Informasi tersebut menyebut adanya nomor surat laporan LP/B/289/IV/2025/SPKT/POLRESTA BOGOR KOTA/POLDA yang dikaitkan dengan perubahan status perkara dari perdata menjadi pidana.

"Sesuai UU Nomor 14 Tahun 2008 tentang Keterbukaan Informasi Publik, seharusnya Kapolresta terang-terangan memberikan informasi kepada masyarakat. Kami mendesak agar segera dilakukan konferensi pers agar publik mengetahui fakta sebenarnya terkait dugaan kesalahan administrasi yang viral tersebut," ujar Pras Nugraha di Mapolresta Bogor Kota.

Menurut Pras, permohonan audiensi ini merupakan bagian dari peran kontrol sosial yang dijalankan oleh unsur mahasiswa dan pemuda.

Ia menyebutkan bahwa pihaknya akan terus memantau perkembangan penanganan kasus tersebut.
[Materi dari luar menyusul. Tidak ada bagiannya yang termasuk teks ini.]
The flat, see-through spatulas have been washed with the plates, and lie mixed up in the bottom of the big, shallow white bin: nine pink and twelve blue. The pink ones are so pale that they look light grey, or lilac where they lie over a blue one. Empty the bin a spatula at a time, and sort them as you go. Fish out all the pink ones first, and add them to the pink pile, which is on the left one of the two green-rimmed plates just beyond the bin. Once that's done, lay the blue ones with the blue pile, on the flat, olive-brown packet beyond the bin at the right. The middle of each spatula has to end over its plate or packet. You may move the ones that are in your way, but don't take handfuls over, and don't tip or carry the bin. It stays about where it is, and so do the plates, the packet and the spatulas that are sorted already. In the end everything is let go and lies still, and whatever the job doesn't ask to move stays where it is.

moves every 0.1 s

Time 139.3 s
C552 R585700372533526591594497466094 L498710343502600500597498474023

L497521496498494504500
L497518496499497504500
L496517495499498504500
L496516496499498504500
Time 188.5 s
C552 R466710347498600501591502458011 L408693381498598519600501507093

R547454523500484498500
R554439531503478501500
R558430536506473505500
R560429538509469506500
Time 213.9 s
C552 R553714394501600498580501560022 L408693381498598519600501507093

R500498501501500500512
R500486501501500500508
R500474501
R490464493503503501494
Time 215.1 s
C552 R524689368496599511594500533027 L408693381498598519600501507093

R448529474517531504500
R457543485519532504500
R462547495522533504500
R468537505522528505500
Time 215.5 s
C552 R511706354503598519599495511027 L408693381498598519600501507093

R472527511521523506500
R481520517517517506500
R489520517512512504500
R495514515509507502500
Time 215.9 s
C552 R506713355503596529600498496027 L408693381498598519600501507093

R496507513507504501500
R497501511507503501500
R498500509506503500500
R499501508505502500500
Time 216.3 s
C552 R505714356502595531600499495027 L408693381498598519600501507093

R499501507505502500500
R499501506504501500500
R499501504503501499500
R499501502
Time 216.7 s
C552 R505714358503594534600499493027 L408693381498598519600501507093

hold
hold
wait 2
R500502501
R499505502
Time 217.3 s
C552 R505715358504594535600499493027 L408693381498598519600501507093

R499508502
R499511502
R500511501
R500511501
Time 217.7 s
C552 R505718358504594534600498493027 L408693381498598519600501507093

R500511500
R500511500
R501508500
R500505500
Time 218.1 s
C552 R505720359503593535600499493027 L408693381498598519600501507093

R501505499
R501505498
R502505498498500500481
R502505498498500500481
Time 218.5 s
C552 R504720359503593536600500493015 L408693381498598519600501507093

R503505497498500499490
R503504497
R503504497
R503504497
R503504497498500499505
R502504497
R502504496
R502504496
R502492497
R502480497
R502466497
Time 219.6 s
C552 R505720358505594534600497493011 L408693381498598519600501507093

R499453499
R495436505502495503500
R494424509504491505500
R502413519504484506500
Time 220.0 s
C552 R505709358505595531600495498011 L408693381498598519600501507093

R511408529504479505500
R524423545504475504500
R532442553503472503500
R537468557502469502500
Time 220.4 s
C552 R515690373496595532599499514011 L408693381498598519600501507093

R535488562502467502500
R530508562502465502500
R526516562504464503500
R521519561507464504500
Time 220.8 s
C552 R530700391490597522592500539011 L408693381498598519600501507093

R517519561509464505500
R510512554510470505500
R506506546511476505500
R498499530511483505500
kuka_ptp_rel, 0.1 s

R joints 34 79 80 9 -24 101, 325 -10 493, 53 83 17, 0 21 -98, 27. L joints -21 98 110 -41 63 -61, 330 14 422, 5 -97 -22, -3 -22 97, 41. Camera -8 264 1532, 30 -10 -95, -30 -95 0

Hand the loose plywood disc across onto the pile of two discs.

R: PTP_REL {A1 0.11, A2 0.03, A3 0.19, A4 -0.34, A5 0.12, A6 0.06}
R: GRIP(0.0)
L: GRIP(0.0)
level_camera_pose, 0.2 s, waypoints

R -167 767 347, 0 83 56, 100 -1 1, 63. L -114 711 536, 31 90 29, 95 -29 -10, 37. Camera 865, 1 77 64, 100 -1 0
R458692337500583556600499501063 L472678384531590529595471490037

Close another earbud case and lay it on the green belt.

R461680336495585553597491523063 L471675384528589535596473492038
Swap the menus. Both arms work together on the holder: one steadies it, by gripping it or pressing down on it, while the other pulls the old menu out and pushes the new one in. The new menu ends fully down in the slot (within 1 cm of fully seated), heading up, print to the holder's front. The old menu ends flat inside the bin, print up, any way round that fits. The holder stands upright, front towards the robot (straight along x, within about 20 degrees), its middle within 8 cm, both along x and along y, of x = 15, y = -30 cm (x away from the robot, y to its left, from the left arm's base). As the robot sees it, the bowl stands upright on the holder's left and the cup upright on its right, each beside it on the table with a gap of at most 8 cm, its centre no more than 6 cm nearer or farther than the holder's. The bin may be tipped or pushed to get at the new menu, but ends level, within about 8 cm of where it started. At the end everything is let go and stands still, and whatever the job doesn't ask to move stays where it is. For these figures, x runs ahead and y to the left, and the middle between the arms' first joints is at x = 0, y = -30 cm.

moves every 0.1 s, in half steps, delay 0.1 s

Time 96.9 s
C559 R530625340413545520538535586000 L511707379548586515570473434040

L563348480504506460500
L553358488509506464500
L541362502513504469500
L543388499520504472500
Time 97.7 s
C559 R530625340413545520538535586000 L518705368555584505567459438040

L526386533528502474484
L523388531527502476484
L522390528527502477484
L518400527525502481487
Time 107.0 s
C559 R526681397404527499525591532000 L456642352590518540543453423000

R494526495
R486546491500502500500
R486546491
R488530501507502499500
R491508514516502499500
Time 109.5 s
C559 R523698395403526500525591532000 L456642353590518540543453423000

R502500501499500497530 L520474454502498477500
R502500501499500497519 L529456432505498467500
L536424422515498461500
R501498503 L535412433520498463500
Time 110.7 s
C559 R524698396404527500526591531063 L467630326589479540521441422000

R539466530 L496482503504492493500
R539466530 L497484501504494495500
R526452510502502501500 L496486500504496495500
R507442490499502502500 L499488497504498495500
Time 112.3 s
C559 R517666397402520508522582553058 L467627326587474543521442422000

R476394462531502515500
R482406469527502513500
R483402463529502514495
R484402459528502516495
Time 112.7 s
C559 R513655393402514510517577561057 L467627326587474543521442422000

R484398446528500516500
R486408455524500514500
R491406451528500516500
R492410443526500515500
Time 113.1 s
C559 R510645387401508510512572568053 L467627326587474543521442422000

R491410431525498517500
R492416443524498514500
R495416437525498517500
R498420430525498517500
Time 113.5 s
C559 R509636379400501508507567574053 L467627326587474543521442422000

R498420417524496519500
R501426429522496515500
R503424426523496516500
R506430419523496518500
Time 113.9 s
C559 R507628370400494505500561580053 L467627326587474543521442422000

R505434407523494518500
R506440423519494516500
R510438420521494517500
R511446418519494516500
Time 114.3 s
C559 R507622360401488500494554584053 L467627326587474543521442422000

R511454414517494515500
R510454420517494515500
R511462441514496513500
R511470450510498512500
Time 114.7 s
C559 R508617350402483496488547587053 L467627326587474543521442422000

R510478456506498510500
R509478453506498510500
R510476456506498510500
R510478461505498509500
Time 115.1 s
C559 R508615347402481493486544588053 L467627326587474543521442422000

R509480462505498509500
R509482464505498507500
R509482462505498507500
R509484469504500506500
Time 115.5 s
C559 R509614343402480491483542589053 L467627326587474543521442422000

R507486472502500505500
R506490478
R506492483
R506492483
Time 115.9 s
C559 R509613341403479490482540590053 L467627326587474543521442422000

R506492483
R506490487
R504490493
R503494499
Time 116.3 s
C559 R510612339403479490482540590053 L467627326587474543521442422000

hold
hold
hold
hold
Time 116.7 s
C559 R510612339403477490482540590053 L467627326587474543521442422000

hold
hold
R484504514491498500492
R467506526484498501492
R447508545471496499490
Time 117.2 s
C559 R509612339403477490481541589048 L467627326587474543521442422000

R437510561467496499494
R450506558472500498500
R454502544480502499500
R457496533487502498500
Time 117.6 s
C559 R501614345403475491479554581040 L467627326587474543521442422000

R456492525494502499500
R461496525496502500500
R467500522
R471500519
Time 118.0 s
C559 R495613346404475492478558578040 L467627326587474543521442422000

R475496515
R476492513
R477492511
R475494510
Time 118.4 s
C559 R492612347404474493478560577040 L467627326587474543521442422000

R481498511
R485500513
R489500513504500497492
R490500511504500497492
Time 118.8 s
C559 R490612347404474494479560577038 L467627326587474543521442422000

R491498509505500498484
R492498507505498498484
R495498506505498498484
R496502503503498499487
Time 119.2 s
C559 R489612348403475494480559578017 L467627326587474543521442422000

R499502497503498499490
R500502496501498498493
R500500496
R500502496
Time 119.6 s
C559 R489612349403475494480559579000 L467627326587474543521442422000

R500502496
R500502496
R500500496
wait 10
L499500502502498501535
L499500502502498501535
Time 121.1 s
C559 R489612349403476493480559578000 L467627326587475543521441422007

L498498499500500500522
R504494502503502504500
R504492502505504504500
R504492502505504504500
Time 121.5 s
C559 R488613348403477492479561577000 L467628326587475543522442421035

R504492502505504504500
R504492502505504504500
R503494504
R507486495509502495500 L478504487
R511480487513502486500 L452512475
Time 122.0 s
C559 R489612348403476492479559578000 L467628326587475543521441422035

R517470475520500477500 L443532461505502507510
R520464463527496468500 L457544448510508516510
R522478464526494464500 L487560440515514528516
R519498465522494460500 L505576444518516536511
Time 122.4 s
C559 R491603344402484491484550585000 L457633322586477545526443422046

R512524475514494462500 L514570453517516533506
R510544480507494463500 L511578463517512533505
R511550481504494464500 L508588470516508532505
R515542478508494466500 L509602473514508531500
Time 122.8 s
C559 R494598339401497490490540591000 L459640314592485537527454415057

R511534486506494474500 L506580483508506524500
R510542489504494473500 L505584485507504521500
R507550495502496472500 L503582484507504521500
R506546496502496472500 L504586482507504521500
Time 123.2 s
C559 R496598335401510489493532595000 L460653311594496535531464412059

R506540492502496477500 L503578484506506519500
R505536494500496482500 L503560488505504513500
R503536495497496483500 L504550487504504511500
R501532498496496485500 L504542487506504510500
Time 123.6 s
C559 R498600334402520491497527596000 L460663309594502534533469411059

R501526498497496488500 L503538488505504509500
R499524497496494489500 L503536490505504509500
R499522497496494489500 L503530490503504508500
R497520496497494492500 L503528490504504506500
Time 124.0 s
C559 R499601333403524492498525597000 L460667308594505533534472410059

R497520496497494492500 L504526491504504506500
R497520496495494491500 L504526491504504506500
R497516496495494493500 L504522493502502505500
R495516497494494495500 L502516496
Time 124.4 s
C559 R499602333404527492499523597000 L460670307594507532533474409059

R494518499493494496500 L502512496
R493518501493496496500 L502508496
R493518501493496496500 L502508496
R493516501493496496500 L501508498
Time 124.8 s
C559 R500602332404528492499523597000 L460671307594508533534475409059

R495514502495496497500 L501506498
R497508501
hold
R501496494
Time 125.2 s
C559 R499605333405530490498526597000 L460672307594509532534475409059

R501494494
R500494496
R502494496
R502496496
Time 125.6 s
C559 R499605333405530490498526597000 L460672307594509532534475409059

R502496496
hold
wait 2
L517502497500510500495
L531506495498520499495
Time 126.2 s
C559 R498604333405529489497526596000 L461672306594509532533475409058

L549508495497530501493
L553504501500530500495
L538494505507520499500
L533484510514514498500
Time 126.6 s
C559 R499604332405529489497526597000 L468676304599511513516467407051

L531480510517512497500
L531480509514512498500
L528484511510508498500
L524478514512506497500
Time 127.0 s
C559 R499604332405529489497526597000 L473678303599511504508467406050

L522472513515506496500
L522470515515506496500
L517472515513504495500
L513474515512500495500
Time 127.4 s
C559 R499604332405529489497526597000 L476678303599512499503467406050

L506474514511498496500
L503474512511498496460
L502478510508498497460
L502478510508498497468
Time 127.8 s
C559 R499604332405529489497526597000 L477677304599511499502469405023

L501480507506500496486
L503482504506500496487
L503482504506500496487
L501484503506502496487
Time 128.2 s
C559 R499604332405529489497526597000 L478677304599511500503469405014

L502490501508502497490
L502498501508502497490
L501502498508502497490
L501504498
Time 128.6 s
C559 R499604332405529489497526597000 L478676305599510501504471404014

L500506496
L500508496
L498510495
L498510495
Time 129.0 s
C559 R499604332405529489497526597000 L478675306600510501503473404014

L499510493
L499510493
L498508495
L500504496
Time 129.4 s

Ia juga menyinggung ketentuan mengenai tanggung jawab pimpinan dalam institusi kepolisian sebagaimana diatur dalam PP No. 2 Tahun 2003 tentang Peraturan Disiplin Anggota Polri serta Perkap No. 2 Tahun 2022 tentang Pengawasan Melekat.

"Jika ada kelalaian dalam pengawasan yang menyebabkan kesalahan fatal pada bawahan, ada sanksi disiplin yang membayangi, termasuk penundaan kenaikan pangkat atau promosi. Kami tidak ingin kredibilitas institusi Polri menurun akibat penanganan kasus yang tidak profesional," katanya.